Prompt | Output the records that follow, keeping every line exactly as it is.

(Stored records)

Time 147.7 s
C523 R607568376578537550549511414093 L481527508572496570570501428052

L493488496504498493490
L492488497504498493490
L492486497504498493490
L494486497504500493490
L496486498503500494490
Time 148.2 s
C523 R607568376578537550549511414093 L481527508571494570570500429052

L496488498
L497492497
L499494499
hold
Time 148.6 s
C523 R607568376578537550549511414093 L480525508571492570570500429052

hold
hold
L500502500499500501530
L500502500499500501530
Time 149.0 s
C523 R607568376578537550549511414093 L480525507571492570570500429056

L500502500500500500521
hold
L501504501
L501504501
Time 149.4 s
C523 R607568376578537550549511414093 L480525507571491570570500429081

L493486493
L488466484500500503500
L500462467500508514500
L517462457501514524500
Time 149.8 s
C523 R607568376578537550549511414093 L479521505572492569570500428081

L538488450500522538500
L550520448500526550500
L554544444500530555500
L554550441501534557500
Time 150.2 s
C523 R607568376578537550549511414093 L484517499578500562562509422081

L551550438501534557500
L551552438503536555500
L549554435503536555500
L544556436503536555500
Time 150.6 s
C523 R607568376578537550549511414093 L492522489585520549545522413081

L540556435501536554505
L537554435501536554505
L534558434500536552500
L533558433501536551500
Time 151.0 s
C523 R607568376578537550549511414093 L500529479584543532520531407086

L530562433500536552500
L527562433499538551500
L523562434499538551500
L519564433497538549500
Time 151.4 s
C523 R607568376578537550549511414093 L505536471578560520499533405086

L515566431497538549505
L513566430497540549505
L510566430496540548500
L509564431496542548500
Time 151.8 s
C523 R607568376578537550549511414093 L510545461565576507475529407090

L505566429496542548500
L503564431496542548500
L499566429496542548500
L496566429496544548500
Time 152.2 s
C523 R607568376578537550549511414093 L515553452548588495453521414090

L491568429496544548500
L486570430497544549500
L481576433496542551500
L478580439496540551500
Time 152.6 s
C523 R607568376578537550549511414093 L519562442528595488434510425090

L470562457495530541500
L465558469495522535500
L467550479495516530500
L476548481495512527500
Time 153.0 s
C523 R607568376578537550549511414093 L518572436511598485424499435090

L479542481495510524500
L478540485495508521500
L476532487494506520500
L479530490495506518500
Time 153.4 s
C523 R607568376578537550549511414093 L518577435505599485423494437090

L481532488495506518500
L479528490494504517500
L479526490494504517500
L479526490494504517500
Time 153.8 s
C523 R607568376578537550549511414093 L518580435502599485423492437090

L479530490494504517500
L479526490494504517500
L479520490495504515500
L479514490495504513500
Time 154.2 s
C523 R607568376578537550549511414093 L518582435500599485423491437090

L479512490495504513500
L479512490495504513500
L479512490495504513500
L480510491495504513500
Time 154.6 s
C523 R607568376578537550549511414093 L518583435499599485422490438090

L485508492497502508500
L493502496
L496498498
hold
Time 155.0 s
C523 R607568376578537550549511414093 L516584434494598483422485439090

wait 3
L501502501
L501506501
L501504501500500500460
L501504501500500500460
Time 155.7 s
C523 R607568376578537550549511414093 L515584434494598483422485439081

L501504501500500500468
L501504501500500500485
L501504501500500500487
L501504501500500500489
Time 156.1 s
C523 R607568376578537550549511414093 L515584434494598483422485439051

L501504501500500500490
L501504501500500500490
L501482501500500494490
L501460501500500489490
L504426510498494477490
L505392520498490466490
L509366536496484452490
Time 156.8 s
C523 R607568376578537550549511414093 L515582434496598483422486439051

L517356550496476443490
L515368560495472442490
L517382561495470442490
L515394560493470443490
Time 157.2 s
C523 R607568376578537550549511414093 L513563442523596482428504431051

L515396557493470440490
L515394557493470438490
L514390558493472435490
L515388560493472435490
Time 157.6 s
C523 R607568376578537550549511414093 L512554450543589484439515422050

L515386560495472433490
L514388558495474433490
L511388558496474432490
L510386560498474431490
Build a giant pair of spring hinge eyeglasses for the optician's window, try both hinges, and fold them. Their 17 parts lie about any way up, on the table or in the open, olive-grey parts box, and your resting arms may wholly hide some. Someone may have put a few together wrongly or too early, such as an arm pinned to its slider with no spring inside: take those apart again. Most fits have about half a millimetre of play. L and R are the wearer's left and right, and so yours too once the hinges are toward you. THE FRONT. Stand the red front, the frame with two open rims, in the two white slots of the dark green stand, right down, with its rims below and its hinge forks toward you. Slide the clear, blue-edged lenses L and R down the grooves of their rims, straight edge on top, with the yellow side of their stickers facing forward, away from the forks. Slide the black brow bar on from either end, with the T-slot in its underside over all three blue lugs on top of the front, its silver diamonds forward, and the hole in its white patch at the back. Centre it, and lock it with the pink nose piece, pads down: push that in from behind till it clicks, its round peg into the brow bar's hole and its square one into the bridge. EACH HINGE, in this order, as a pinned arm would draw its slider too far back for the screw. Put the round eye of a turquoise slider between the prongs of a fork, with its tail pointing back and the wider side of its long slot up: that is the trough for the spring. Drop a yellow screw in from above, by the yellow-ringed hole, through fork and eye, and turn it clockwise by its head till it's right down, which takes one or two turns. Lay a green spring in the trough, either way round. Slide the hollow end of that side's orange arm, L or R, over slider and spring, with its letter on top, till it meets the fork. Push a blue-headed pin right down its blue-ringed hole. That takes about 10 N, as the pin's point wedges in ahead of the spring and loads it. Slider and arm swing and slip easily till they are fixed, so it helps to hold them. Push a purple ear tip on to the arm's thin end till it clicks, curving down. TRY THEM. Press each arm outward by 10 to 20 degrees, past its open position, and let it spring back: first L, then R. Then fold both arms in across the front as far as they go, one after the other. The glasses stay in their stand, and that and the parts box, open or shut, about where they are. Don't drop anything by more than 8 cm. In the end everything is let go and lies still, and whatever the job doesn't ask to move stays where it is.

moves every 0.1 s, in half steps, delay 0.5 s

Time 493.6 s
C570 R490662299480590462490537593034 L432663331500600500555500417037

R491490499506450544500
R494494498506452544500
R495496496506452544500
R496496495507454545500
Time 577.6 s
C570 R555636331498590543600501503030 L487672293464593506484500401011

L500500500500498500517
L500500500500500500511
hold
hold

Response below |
Time 147.7 s
C523 R607568376578537550549511414093 L481527508572496570570501428052

L493488496504498493490
L492488497504498493490
L492486497504498493490
L494486497504500493490
L496486498503500494490
Time 148.2 s
C523 R607568376578537550549511414093 L481527508571494570570500429052

L496488498
L497492497
L499494499
hold
Time 148.6 s
C523 R607568376578537550549511414093 L480525508571492570570500429052

hold
hold
L500502500499500501530
L500502500499500501530
Time 149.0 s
C523 R607568376578537550549511414093 L480525507571492570570500429056

L500502500500500500521
hold
L501504501
L501504501
Time 149.4 s
C523 R607568376578537550549511414093 L480525507571491570570500429081

L493486493
L488466484500500503500
L500462467500508514500
L517462457501514524500
Time 149.8 s
C523 R607568376578537550549511414093 L479521505572492569570500428081

L538488450500522538500
L550520448500526550500
L554544444500530555500
L554550441501534557500
Time 150.2 s
C523 R607568376578537550549511414093 L484517499578500562562509422081

L551550438501534557500
L551552438503536555500
L549554435503536555500
L544556436503536555500
Time 150.6 s
C523 R607568376578537550549511414093 L492522489585520549545522413081

L540556435501536554505
L537554435501536554505
L534558434500536552500
L533558433501536551500
Time 151.0 s
C523 R607568376578537550549511414093 L500529479584543532520531407086

L530562433500536552500
L527562433499538551500
L523562434499538551500
L519564433497538549500
Time 151.4 s
C523 R607568376578537550549511414093 L505536471578560520499533405086

L515566431497538549505
L513566430497540549505
L510566430496540548500
L509564431496542548500
Time 151.8 s
C523 R607568376578537550549511414093 L510545461565576507475529407090

L505566429496542548500
L503564431496542548500
L499566429496542548500
L496566429496544548500
Time 152.2 s
C523 R607568376578537550549511414093 L515553452548588495453521414090

L491568429496544548500
L486570430497544549500
L481576433496542551500
L478580439496540551500
Time 152.6 s
C523 R607568376578537550549511414093 L519562442528595488434510425090

L470562457495530541500
L465558469495522535500
L467550479495516530500
L476548481495512527500
Time 153.0 s
C523 R607568376578537550549511414093 L518572436511598485424499435090

L479542481495510524500
L478540485495508521500
L476532487494506520500
L479530490495506518500
Time 153.4 s
C523 R607568376578537550549511414093 L518577435505599485423494437090

L481532488495506518500
L479528490494504517500
L479526490494504517500
L479526490494504517500
Time 153.8 s
C523 R607568376578537550549511414093 L518580435502599485423492437090

L479530490494504517500
L479526490494504517500
L479520490495504515500
L479514490495504513500
Time 154.2 s
C523 R607568376578537550549511414093 L518582435500599485423491437090

L479512490495504513500
L479512490495504513500
L479512490495504513500
L480510491495504513500
Time 154.6 s
C523 R607568376578537550549511414093 L518583435499599485422490438090

L485508492497502508500
L493502496
L496498498
hold
Time 155.0 s
C523 R607568376578537550549511414093 L516584434494598483422485439090

wait 3
L501502501
L501506501
L501504501500500500460
L501504501500500500460
Time 155.7 s
C523 R607568376578537550549511414093 L515584434494598483422485439081

L501504501500500500468
L501504501500500500485
L501504501500500500487
L501504501500500500489
Time 156.1 s
C523 R607568376578537550549511414093 L515584434494598483422485439051

L501504501500500500490
L501504501500500500490
L501482501500500494490
L501460501500500489490
L504426510498494477490
L505392520498490466490
L509366536496484452490
Time 156.8 s
C523 R607568376578537550549511414093 L515582434496598483422486439051

L517356550496476443490
L515368560495472442490
L517382561495470442490
L515394560493470443490
Time 157.2 s
C523 R607568376578537550549511414093 L513563442523596482428504431051

L515396557493470440490
L515394557493470438490
L514390558493472435490
L515388560493472435490
Time 157.6 s
C523 R607568376578537550549511414093 L512554450543589484439515422050

L515386560495472433490
L514388558495474433490
L511388558496474432490
L510386560498474431490
Build a giant pair of spring hinge eyeglasses for the optician's window, try both hinges, and fold them. Their 17 parts lie about any way up, on the table or in the open, olive-grey parts box, and your resting arms may wholly hide some. Someone may have put a few together wrongly or too early, such as an arm pinned to its slider with no spring inside: take those apart again. Most fits have about half a millimetre of play. L and R are the wearer's left and right, and so yours too once the hinges are toward you. THE FRONT. Stand the red front, the frame with two open rims, in the two white slots of the dark green stand, right down, with its rims below and its hinge forks toward you. Slide the clear, blue-edged lenses L and R down the grooves of their rims, straight edge on top, with the yellow side of their stickers facing forward, away from the forks. Slide the black brow bar on from either end, with the T-slot in its underside over all three blue lugs on top of the front, its silver diamonds forward, and the hole in its white patch at the back. Centre it, and lock it with the pink nose piece, pads down: push that in from behind till it clicks, its round peg into the brow bar's hole and its square one into the bridge. EACH HINGE, in this order, as a pinned arm would draw its slider too far back for the screw. Put the round eye of a turquoise slider between the prongs of a fork, with its tail pointing back and the wider side of its long slot up: that is the trough for the spring. Drop a yellow screw in from above, by the yellow-ringed hole, through fork and eye, and turn it clockwise by its head till it's right down, which takes one or two turns. Lay a green spring in the trough, either way round. Slide the hollow end of that side's orange arm, L or R, over slider and spring, with its letter on top, till it meets the fork. Push a blue-headed pin right down its blue-ringed hole. That takes about 10 N, as the pin's point wedges in ahead of the spring and loads it. Slider and arm swing and slip easily till they are fixed, so it helps to hold them. Push a purple ear tip on to the arm's thin end till it clicks, curving down. TRY THEM. Press each arm outward by 10 to 20 degrees, past its open position, and let it spring back: first L, then R. Then fold both arms in across the front as far as they go, one after the other. The glasses stay in their stand, and that and the parts box, open or shut, about where they are. Don't drop anything by more than 8 cm. In the end everything is let go and lies still, and whatever the job doesn't ask to move stays where it is.

moves every 0.1 s, in half steps, delay 0.5 s

Time 493.6 s
C570 R490662299480590462490537593034 L432663331500600500555500417037

R491490499506450544500
R494494498506452544500
R495496496506452544500
R496496495507454545500
Time 577.6 s
C570 R555636331498590543600501503030 L487672293464593506484500401011

L500500500500498500517
L500500500500500500511
hold
hold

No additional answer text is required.